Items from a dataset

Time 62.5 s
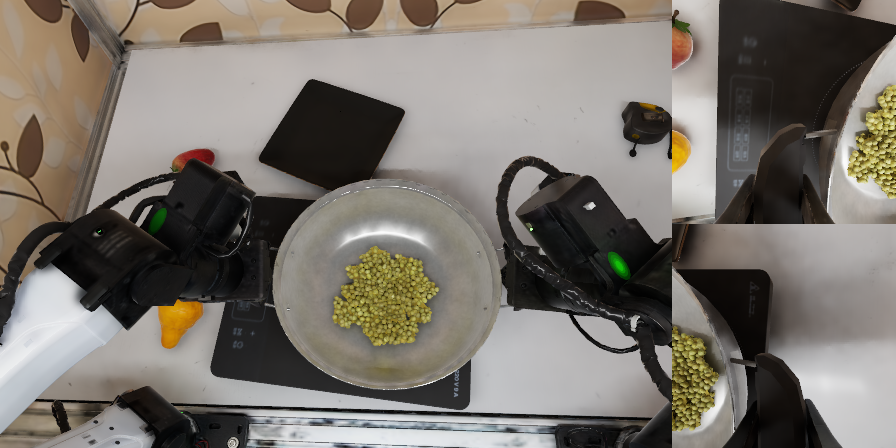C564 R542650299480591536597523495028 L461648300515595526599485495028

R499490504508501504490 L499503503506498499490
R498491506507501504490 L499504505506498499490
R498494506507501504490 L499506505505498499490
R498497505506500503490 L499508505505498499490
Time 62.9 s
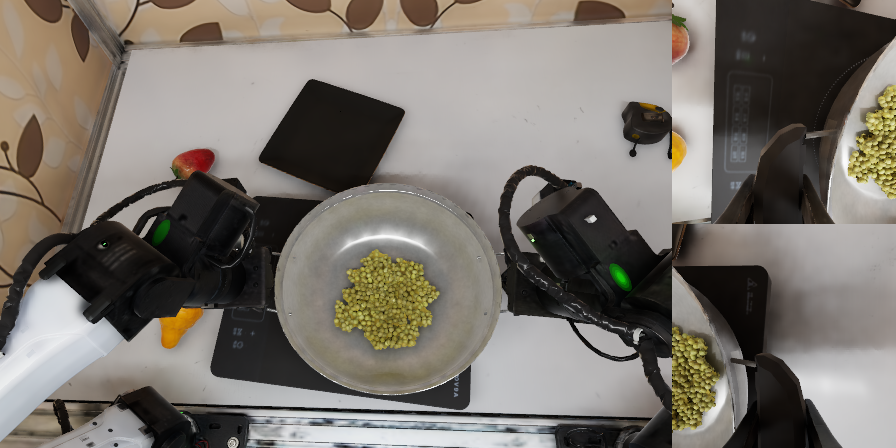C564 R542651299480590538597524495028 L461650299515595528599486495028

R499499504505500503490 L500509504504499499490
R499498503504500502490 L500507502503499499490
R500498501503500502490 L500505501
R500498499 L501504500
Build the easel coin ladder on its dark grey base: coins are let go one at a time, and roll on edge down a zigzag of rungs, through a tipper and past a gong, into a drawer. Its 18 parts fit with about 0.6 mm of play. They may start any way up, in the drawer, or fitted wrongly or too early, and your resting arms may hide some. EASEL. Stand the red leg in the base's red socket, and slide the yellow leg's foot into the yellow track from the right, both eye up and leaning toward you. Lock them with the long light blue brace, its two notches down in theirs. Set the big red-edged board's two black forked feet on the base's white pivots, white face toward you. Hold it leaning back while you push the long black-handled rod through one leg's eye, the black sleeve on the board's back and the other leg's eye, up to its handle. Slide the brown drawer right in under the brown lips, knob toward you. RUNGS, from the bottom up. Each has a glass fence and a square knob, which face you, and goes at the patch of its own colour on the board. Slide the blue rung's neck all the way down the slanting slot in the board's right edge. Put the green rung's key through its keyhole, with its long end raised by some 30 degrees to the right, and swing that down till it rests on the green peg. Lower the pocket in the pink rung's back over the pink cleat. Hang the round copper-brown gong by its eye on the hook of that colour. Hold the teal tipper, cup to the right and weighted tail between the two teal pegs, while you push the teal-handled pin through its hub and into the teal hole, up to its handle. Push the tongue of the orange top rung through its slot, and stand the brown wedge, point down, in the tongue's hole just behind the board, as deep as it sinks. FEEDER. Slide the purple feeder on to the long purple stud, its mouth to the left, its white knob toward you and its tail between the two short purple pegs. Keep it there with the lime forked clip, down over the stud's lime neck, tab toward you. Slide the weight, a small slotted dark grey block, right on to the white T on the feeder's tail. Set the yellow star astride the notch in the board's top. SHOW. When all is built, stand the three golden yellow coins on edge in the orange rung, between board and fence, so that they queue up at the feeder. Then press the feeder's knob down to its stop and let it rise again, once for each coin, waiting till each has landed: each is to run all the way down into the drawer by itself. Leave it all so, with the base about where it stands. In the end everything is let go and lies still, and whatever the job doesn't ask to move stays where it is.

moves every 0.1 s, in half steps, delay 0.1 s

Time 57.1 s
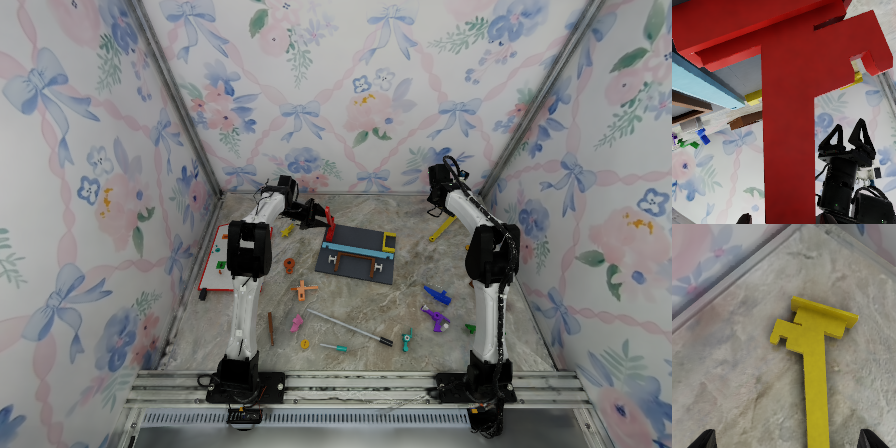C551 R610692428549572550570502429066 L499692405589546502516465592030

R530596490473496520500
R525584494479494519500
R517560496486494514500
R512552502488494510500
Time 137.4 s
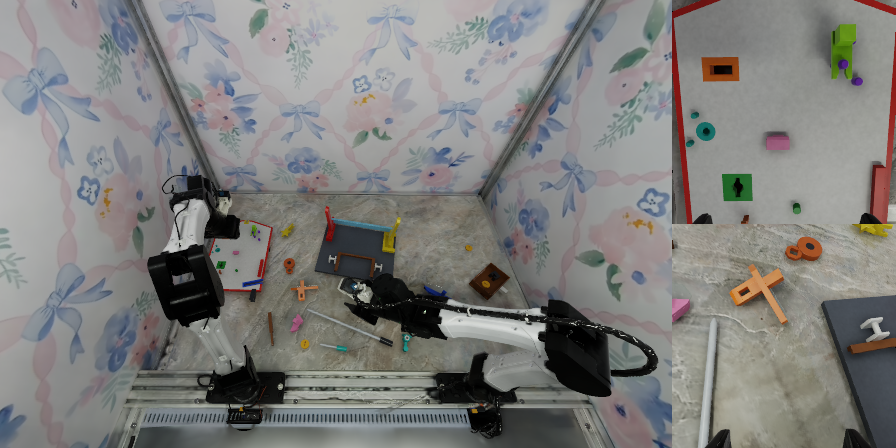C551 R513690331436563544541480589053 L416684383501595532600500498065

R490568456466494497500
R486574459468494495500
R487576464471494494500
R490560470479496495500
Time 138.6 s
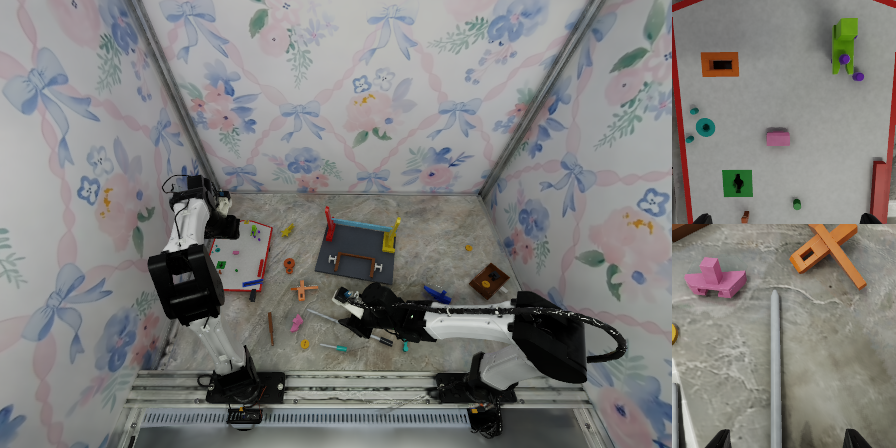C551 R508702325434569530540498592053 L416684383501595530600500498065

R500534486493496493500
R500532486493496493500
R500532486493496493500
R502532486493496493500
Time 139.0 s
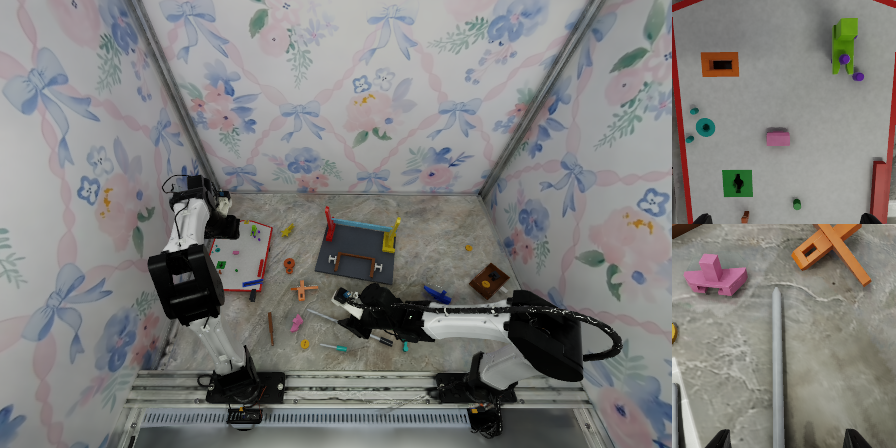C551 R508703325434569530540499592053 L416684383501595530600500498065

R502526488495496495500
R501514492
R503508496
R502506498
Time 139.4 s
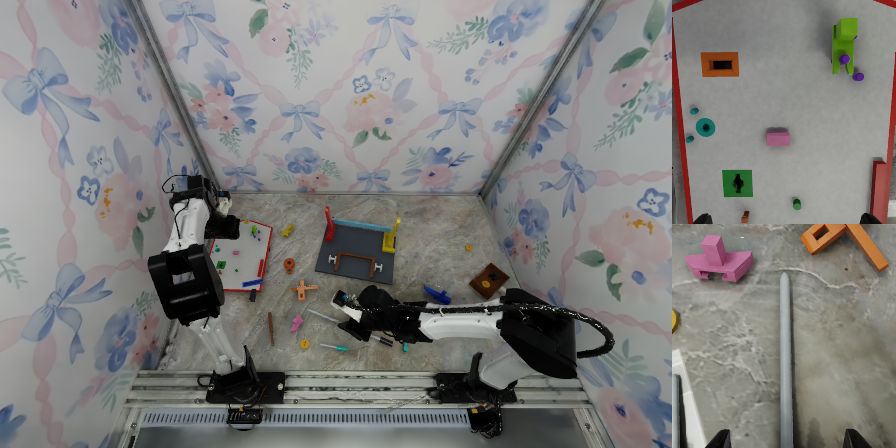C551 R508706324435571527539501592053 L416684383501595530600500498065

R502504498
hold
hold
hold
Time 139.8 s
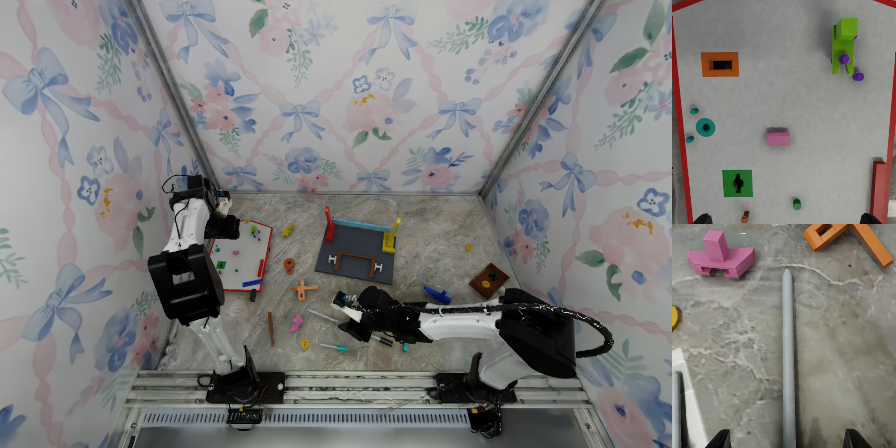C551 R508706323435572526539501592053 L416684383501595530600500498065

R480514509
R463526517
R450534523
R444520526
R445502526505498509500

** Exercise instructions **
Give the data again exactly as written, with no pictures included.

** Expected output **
Time 62.5 s
C564 R542650299480591536597523495028 L461648300515595526599485495028

R499490504508501504490 L499503503506498499490
R498491506507501504490 L499504505506498499490
R498494506507501504490 L499506505505498499490
R498497505506500503490 L499508505505498499490
Time 62.9 s
C564 R542651299480590538597524495028 L461650299515595528599486495028

R499499504505500503490 L500509504504499499490
R499498503504500502490 L500507502503499499490
R500498501503500502490 L500505501
R500498499 L501504500
Build the easel coin ladder on its dark grey base: coins are let go one at a time, and roll on edge down a zigzag of rungs, through a tipper and past a gong, into a drawer. Its 18 parts fit with about 0.6 mm of play. They may start any way up, in the drawer, or fitted wrongly or too early, and your resting arms may hide some. EASEL. Stand the red leg in the base's red socket, and slide the yellow leg's foot into the yellow track from the right, both eye up and leaning toward you. Lock them with the long light blue brace, its two notches down in theirs. Set the big red-edged board's two black forked feet on the base's white pivots, white face toward you. Hold it leaning back while you push the long black-handled rod through one leg's eye, the black sleeve on the board's back and the other leg's eye, up to its handle. Slide the brown drawer right in under the brown lips, knob toward you. RUNGS, from the bottom up. Each has a glass fence and a square knob, which face you, and goes at the patch of its own colour on the board. Slide the blue rung's neck all the way down the slanting slot in the board's right edge. Put the green rung's key through its keyhole, with its long end raised by some 30 degrees to the right, and swing that down till it rests on the green peg. Lower the pocket in the pink rung's back over the pink cleat. Hang the round copper-brown gong by its eye on the hook of that colour. Hold the teal tipper, cup to the right and weighted tail between the two teal pegs, while you push the teal-handled pin through its hub and into the teal hole, up to its handle. Push the tongue of the orange top rung through its slot, and stand the brown wedge, point down, in the tongue's hole just behind the board, as deep as it sinks. FEEDER. Slide the purple feeder on to the long purple stud, its mouth to the left, its white knob toward you and its tail between the two short purple pegs. Keep it there with the lime forked clip, down over the stud's lime neck, tab toward you. Slide the weight, a small slotted dark grey block, right on to the white T on the feeder's tail. Set the yellow star astride the notch in the board's top. SHOW. When all is built, stand the three golden yellow coins on edge in the orange rung, between board and fence, so that they queue up at the feeder. Then press the feeder's knob down to its stop and let it rise again, once for each coin, waiting till each has landed: each is to run all the way down into the drawer by itself. Leave it all so, with the base about where it stands. In the end everything is let go and lies still, and whatever the job doesn't ask to move stays where it is.

moves every 0.1 s, in half steps, delay 0.1 s

Time 57.1 s
C551 R610692428549572550570502429066 L499692405589546502516465592030

R530596490473496520500
R525584494479494519500
R517560496486494514500
R512552502488494510500
Time 137.4 s
C551 R513690331436563544541480589053 L416684383501595532600500498065

R490568456466494497500
R486574459468494495500
R487576464471494494500
R490560470479496495500
Time 138.6 s
C551 R508702325434569530540498592053 L416684383501595530600500498065

R500534486493496493500
R500532486493496493500
R500532486493496493500
R502532486493496493500
Time 139.0 s
C551 R508703325434569530540499592053 L416684383501595530600500498065

R502526488495496495500
R501514492
R503508496
R502506498
Time 139.4 s
C551 R508706324435571527539501592053 L416684383501595530600500498065

R502504498
hold
hold
hold
Time 139.8 s
C551 R508706323435572526539501592053 L416684383501595530600500498065

R480514509
R463526517
R450534523
R444520526
R445502526505498509500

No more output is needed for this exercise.